И она подвела Дениса к матроне, насколько позволяла теснота площадки.
— Это Дионисий, из Археологов, я тебе рассказывала…
— Благословит Бог, — важно ответствовала Манефа. В жаре и оглушительном звучании хоров она уже плохо все воспринимала. И продолжала растолковывать невидимому соседу, стоящему о другой ее стороне: — Ну что ж, если василевс у нас дитя, это даже к лучшему, такая простота сердца! Пусть опытные педагоги подбирают ему игрушки — и по политике, и по воинскому делу.
— Но сознайся, всепочтеннейшая, — отвечал ей собеседник, и Денис узнал хрипловатый и вечно возмущенный басок Ласкаря, пафлагонского акрита. — Ни в законе божеском, ни в законе человеческом нет, чтобы младенец был женат, обвенчан и чтобы жена у него была взрослая женщина…

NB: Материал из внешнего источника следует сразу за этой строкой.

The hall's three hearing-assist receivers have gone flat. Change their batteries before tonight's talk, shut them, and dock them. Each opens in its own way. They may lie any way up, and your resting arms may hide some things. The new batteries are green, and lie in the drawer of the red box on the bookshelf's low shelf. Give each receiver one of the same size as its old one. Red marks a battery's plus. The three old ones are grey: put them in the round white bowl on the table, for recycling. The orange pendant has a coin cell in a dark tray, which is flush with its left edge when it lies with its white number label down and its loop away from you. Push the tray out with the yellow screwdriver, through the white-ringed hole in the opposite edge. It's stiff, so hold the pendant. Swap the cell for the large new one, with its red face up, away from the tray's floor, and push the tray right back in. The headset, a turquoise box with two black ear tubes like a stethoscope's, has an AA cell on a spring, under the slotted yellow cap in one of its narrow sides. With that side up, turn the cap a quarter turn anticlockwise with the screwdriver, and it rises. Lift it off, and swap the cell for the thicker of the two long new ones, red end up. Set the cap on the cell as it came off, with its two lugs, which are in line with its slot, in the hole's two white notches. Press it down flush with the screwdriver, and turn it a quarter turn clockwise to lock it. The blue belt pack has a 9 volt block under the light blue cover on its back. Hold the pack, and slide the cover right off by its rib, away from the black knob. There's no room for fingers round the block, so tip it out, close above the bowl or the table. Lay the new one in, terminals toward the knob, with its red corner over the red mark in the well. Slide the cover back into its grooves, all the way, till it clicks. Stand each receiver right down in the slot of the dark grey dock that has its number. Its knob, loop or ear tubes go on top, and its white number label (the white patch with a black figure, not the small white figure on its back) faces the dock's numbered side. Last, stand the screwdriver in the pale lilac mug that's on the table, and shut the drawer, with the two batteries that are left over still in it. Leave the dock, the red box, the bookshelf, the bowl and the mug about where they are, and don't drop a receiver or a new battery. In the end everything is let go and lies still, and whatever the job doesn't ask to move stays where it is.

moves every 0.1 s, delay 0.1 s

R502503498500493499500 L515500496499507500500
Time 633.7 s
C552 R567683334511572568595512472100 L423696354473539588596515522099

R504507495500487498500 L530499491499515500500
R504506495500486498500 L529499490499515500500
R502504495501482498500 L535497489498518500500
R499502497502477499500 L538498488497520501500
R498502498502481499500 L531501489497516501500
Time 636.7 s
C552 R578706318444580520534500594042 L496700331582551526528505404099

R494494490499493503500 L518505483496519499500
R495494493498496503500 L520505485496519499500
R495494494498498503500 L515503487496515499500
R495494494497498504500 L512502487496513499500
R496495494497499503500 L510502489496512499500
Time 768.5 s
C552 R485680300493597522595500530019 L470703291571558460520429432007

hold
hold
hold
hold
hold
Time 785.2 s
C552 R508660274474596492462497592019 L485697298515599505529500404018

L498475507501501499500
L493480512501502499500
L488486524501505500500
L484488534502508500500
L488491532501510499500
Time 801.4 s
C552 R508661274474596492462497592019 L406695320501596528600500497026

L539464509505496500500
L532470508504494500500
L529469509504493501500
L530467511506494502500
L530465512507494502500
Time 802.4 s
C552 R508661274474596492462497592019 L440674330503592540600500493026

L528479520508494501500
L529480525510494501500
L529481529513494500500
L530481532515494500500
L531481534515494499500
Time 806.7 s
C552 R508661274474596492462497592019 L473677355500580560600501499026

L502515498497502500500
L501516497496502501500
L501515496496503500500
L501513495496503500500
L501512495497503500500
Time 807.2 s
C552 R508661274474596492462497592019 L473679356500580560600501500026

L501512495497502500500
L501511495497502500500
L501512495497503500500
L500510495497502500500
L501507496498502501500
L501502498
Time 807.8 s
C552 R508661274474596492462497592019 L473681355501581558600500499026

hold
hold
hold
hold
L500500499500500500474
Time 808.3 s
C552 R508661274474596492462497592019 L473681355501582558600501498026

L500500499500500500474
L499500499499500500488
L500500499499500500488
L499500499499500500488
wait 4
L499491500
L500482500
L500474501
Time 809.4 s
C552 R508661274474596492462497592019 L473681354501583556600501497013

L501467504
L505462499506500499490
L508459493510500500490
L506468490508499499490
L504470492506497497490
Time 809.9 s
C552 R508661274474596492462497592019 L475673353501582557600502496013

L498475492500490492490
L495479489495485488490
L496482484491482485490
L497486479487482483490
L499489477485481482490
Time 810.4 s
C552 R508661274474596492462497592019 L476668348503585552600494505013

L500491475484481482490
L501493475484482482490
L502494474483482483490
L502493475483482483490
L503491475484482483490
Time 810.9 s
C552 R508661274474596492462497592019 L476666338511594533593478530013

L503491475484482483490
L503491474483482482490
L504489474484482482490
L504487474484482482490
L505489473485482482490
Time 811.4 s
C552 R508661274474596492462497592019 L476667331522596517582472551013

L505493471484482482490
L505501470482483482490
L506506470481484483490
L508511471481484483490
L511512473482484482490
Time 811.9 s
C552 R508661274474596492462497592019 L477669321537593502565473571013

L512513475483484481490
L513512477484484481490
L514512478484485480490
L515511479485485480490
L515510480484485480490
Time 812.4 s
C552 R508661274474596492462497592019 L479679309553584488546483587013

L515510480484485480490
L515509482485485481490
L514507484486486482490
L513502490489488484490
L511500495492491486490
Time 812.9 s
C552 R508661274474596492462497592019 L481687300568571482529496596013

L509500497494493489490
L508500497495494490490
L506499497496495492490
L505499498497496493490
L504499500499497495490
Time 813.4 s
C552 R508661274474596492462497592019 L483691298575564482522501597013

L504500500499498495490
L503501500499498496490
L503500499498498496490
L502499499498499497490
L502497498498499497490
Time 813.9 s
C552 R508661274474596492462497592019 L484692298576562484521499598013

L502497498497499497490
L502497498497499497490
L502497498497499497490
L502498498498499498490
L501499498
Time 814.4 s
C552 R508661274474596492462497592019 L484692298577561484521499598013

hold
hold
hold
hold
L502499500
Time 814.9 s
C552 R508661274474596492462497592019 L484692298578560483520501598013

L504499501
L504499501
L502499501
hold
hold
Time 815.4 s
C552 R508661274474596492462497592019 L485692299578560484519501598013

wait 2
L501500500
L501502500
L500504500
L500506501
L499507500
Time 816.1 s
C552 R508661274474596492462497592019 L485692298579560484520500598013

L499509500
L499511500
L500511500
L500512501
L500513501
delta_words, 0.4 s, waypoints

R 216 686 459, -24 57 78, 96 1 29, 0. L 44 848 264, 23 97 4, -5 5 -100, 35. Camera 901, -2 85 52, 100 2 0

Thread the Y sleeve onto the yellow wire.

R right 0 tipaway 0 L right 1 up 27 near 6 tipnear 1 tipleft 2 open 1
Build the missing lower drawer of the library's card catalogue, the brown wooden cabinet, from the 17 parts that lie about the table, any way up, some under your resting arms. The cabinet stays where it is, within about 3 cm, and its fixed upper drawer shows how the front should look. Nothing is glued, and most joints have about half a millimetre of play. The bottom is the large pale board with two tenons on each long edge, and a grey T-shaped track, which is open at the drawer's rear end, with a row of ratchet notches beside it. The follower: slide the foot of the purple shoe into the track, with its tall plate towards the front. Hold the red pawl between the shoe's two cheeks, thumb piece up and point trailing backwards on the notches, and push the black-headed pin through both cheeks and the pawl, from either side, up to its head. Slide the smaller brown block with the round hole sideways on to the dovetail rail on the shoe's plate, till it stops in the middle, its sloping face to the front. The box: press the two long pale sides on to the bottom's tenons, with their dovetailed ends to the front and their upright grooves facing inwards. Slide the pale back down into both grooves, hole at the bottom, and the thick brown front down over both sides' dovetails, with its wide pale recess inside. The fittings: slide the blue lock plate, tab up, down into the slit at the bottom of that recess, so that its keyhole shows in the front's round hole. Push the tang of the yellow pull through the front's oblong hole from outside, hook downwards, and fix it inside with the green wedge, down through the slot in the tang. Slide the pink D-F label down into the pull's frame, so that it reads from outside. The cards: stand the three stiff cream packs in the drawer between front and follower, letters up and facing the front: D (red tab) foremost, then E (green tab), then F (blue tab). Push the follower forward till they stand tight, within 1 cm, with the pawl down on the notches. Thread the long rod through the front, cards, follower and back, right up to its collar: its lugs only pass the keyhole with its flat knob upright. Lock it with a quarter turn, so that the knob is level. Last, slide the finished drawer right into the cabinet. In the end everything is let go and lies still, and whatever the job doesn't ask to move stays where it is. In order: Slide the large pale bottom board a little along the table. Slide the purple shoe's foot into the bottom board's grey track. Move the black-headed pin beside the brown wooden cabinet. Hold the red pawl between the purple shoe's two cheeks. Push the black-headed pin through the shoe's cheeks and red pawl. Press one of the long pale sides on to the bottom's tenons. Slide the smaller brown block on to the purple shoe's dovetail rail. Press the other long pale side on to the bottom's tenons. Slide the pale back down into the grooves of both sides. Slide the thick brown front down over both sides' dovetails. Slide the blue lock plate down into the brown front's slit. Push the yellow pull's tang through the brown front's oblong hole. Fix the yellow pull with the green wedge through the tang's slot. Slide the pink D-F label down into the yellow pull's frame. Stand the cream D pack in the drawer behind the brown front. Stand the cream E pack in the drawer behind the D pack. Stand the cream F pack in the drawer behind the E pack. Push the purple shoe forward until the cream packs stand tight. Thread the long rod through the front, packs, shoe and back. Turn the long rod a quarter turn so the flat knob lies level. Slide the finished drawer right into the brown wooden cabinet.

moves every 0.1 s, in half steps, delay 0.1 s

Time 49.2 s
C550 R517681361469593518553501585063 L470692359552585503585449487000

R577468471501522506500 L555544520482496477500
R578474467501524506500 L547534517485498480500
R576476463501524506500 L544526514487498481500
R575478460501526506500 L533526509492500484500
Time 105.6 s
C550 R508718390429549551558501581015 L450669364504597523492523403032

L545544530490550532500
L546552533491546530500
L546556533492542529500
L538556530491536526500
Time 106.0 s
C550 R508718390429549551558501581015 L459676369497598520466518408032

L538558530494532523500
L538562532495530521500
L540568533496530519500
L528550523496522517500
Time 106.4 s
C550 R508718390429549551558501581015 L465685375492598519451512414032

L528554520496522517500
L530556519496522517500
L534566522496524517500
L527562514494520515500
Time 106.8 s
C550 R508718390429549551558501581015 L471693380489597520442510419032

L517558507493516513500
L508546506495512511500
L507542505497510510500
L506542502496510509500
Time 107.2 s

Теотоки показала Денису небезызвестного Ангелочка в весьма воздушных одеяниях, который с утра уже клюкнул и мечтательно заводил глаза.
— Акоминат, — представился его сосед, благообразный молодой человек, как раз из числа тех, кто соблюдает культ бороды.
«Акоминат, Акоминат… — напряг память Денис. — Что-то очень уж знакомое. Вертится на языке — Акоминат…»
— Археологи? — в свою очередь, рассуждал Акоминат, который числил себя в специалистах по части генеалогии. — Это откуда же такие? Что-то очень восточное — Трапезунд, Колхида, Фанагория?
Здесь тоже шел свой разговор о политике. Никита Акоминат заверял, что силой естественного хода вещей все придет к воцарению Андроника, который ныне в опале. Об этом чернь кричит на всех перекрестках.
«Андроник I Комнин? — вспоминал Денис. — Был, был вроде такой монарх в восьмидесятых годах XII века… Если поднапрячься, можно и точнее вспомнить. Зверюга был и демагог, пуще всех прочих».
В том же духе высказался и Акоминат.
— Народ, он что? Мало ему было твердой руки при Мануиле, царство ему небесное? Забыли, что ли, басню, как Юпитер лягушкам царя посылал и что из этого вышло? С Андроником будет еще похуже…
— Ни-ки-та! — коснулась его веером Теотоки. — Побойся же ты Бога, вот его, принца Андроника, родная дочь…
А принцесса эта, Ира, ничуть не волнуясь политической аттестацией папеньки, только и делала, что взирала на Дениса, как на некое божество. И лицо ее, светлое, осмысленное, казалось само источником лучей.
— Эт-то моя не-ве-ста! — с расстановкой произнес вновь перегрузившийся Ангелочек, в том духе, что он не даст ее обижать. Но на него никто и внимания не обратил.
Никита принялся оправдываться, уверяя, что для таких личностей, как принц Андроник, «сильная рука» есть лучшая похвала.
— И! — смеялись собеседницы, взмахивая веерами и попивая сок, который приготовил им со льда заботливый толстяк гном Фиалка. — Не отговоришься теперь, милый Никита!
— Я все передам отцу, — обещала Ира. И непонятно было, серьезно она или шутит.
— Плюнь на них, принцесса, — все так же с расстановкой предложил Мисси Ангелочек.
Денис не вступал в разговор. Из-за запаха перегретых солнцем тел и каких-то базарных духов, которыми был обильно надушен гном Фиалка, до него донесся неповторимый аромат лаванды. И стало ему грустно.